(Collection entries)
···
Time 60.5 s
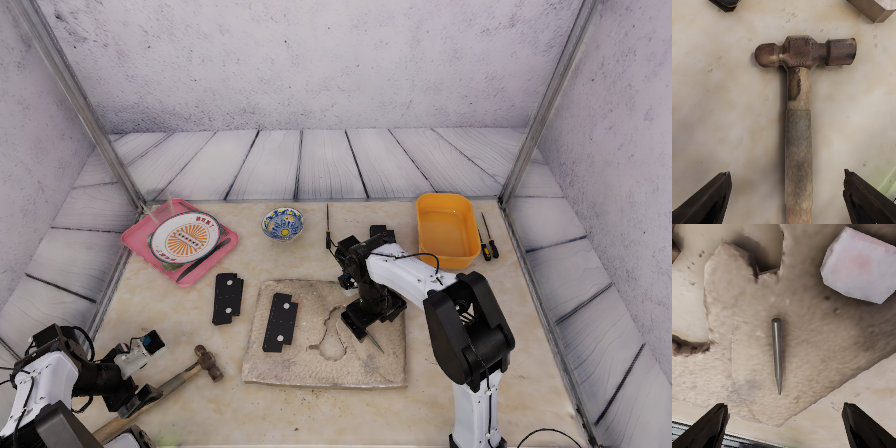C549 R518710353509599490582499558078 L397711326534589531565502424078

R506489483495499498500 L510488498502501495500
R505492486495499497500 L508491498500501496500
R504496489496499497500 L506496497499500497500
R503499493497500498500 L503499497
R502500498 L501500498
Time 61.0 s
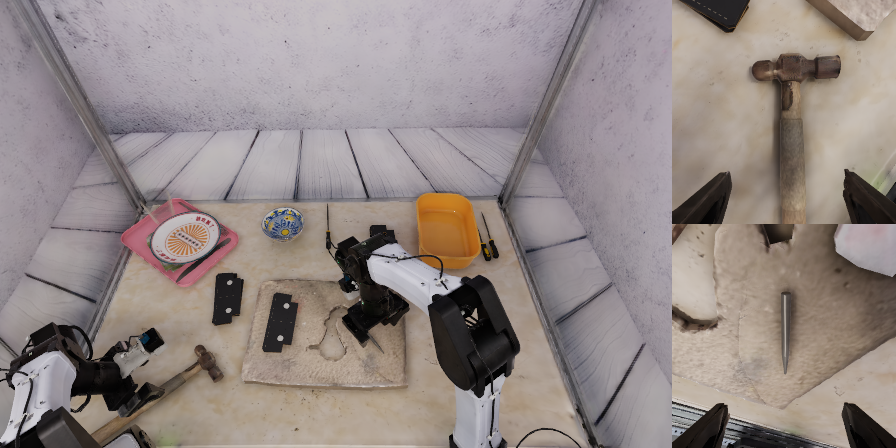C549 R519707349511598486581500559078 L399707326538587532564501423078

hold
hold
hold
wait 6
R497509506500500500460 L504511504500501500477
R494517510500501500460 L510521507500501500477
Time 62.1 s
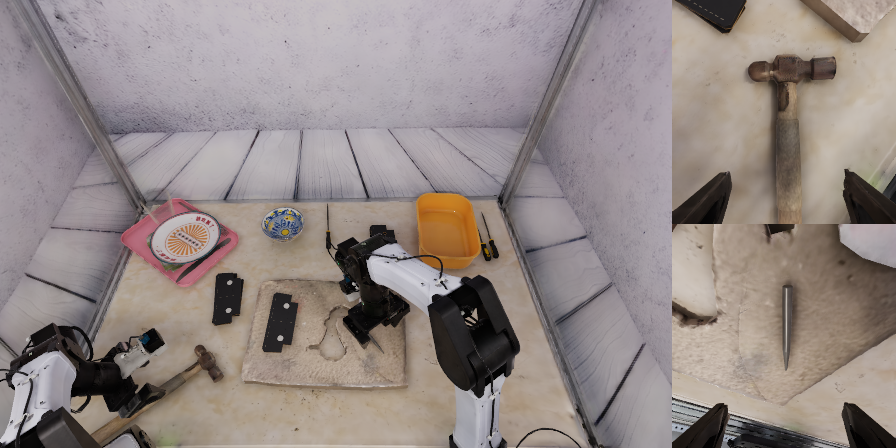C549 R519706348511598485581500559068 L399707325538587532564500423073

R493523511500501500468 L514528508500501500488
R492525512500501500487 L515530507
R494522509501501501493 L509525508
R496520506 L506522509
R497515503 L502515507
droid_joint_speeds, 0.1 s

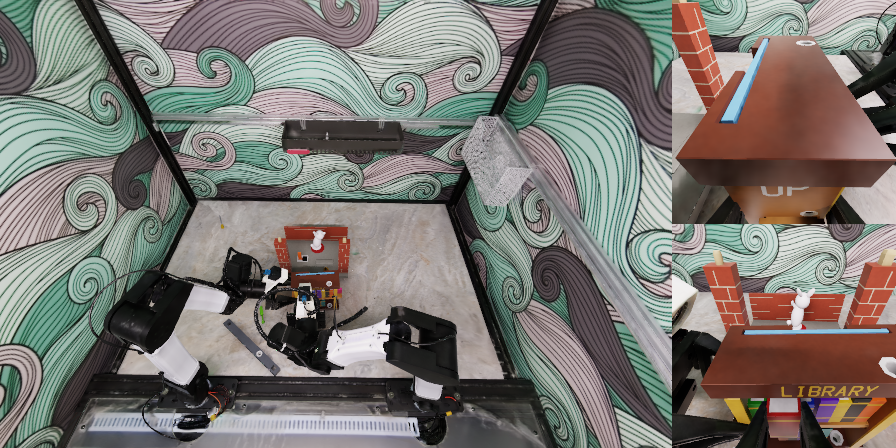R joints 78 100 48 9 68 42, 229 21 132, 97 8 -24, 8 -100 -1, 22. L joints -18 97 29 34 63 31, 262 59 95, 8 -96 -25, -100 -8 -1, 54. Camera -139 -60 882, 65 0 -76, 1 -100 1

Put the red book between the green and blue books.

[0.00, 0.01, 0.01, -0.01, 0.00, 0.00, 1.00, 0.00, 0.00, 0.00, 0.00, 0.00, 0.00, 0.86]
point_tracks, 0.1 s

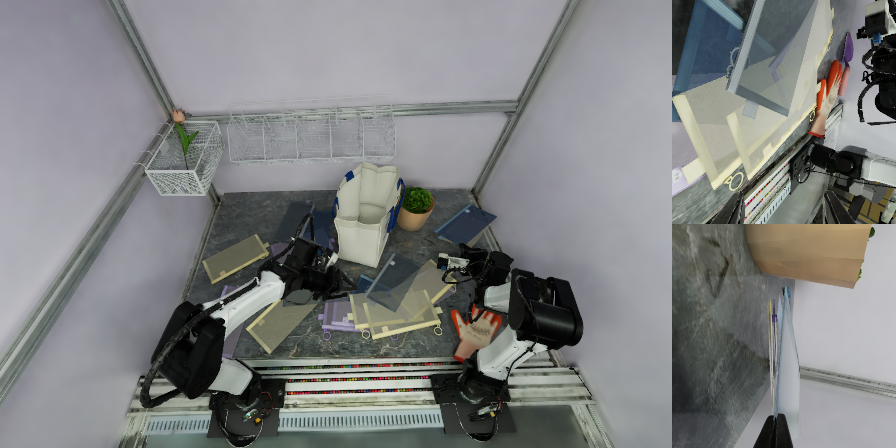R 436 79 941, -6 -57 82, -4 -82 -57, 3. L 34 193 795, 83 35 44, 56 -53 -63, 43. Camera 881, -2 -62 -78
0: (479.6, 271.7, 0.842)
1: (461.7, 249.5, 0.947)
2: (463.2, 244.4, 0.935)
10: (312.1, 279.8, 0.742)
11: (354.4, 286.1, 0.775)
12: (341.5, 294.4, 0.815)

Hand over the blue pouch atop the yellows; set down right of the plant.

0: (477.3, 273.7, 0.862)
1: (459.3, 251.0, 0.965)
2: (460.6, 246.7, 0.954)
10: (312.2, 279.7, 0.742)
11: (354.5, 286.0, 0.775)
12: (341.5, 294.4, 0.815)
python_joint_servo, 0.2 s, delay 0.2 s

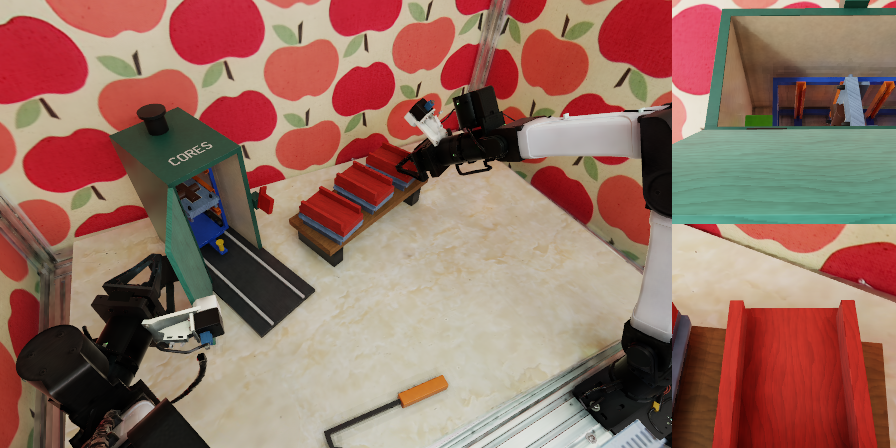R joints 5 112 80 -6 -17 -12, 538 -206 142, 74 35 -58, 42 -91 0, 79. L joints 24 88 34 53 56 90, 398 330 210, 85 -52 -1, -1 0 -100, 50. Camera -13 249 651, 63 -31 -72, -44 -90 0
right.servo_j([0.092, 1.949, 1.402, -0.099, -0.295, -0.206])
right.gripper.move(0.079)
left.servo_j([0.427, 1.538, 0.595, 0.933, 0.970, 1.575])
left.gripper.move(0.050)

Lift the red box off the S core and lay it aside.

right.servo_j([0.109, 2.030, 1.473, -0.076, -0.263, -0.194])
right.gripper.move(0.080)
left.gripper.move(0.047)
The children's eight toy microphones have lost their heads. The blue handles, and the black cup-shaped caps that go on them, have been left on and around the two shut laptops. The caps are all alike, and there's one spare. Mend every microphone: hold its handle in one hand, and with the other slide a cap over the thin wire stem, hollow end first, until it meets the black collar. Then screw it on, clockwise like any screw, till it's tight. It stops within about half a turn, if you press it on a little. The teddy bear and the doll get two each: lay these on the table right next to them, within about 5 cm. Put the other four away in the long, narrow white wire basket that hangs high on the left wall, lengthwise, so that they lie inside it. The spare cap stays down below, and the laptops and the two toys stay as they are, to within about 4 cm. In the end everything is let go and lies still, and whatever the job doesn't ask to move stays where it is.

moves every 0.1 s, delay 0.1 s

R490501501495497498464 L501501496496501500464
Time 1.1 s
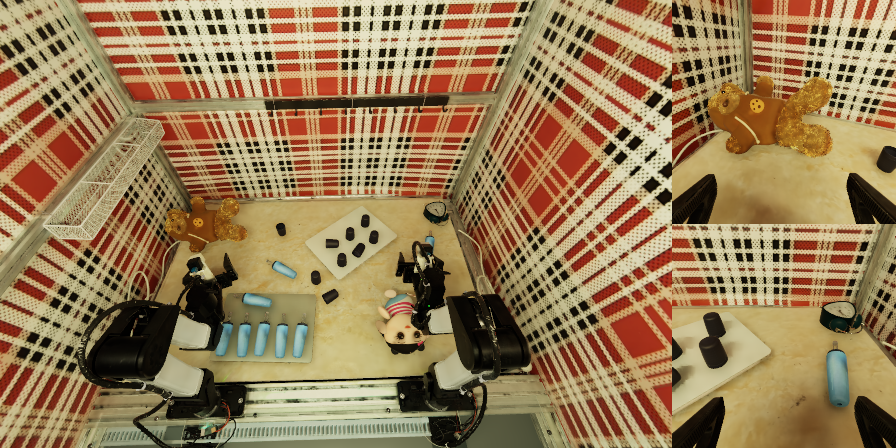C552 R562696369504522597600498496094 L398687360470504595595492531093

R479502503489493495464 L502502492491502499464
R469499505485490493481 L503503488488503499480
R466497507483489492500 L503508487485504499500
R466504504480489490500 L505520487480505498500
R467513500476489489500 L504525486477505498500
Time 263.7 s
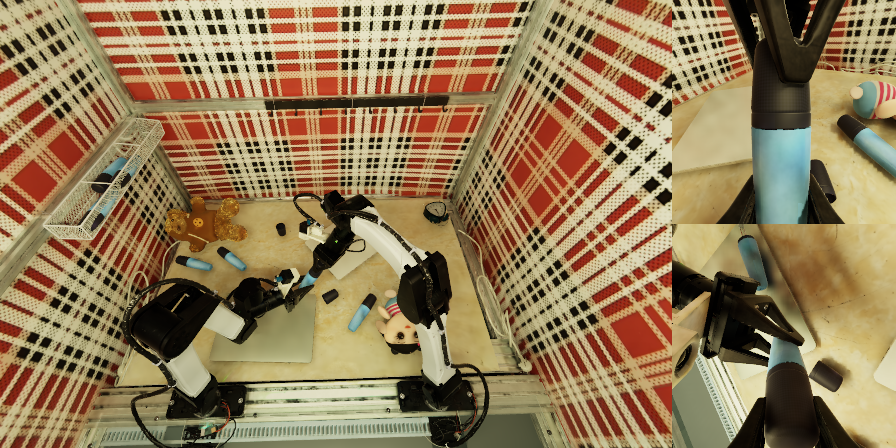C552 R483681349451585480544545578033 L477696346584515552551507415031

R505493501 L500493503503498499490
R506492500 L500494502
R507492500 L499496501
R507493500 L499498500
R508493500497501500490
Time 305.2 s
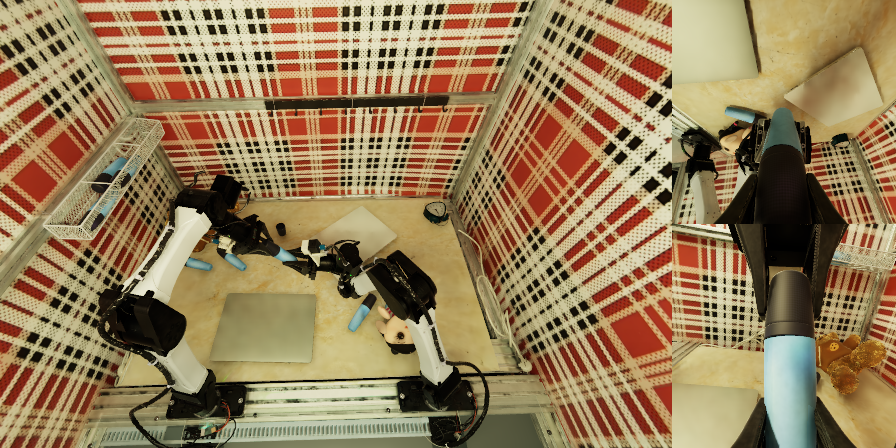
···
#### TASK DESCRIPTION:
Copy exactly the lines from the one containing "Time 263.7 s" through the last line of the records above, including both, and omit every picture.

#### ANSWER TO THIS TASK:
Time 263.7 s
C552 R483681349451585480544545578033 L477696346584515552551507415031

R505493501 L500493503503498499490
R506492500 L500494502
R507492500 L499496501
R507493500 L499498500
R508493500497501500490
Time 305.2 s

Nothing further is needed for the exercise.